Golden Ticket

golden | The Hacker Toolstools.thehacker.recipes

mimikatz # kerberos::golden /user:Administrator /domain:<domain> /sid:S-xxx /service:krbtgt /rc4:<Password hash of krbtgt user>

a. /user:Administrator : To impersonate the Administrator user

b. /domain : Specify the FQDN of where the ticket will be valid

c. /sid:S-xxx : The security identifier (SID) of the user to impersonate

• Used to construct the Privilege Attribute Certificate (PAC) inside the Kerberos ticket

c. /service:krbtgt : specifies that this ticket is a TGT

d. /rc4 : password hash of the KRBTGT account for the specified domain (/domain )

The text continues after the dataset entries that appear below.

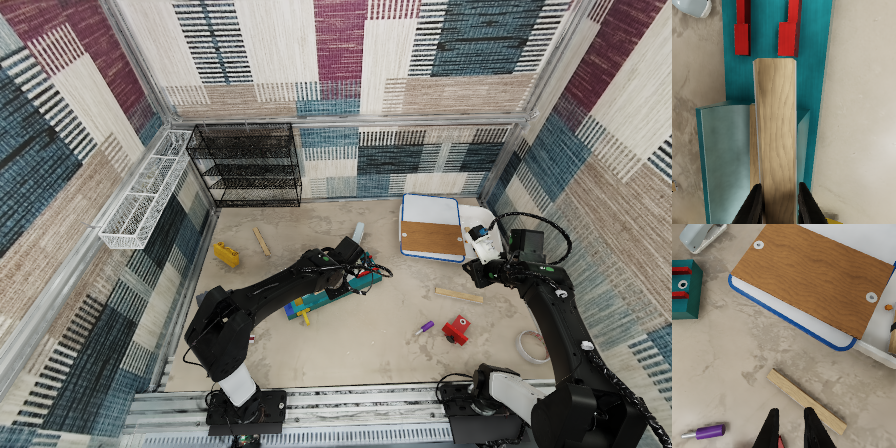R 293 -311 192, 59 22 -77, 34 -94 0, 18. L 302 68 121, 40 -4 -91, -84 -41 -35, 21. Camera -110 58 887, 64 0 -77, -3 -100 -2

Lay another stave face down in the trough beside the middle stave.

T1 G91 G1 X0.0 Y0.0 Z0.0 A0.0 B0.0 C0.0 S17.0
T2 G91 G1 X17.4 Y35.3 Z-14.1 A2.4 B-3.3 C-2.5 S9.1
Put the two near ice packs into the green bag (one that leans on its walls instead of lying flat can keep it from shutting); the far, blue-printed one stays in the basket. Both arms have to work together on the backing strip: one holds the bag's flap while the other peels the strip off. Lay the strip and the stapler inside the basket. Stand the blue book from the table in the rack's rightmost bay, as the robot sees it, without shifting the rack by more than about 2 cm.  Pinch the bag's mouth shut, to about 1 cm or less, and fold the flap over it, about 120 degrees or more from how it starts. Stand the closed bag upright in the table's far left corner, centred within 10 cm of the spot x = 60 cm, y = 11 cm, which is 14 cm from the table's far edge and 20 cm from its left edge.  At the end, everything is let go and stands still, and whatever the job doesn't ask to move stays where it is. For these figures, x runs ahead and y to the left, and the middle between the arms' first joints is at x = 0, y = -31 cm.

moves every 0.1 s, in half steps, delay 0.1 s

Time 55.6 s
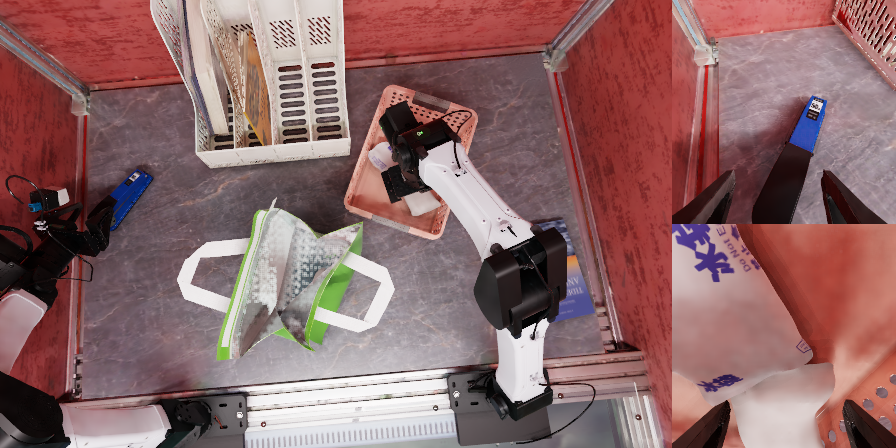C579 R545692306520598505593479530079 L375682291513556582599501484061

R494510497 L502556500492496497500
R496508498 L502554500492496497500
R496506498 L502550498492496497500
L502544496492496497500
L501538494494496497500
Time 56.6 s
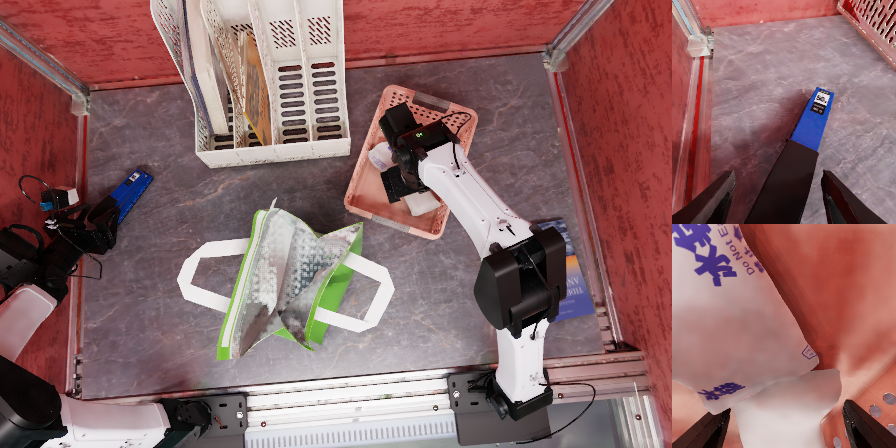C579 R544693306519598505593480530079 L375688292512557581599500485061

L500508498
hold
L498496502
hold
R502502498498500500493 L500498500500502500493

Comparisons with other tools

Notice that the following fields does not need to be specified when creating a TGT with other tools such as mimikatz kerberos::tgt , kekeo tgt::ask or Rubeus asktgt :

a. /service:krbtgt

b. /sid:xxxx

This is because these tools automatically includes the /service field, before sending an actual TGT request to the KDC (which handles the /sid).

While for the Golden Ticket attack, we bypass the KDC altogether and create our own TGTs. Therefore, we have to perform a request to the domain controller to retrieve the SID, and manually include it in the /sid option.

NOTE: Even though Golden Ticket are always TGTs (/service:krbtgt by default), Mimikatz provides flexibility with this field and forces users to explicitly identify it.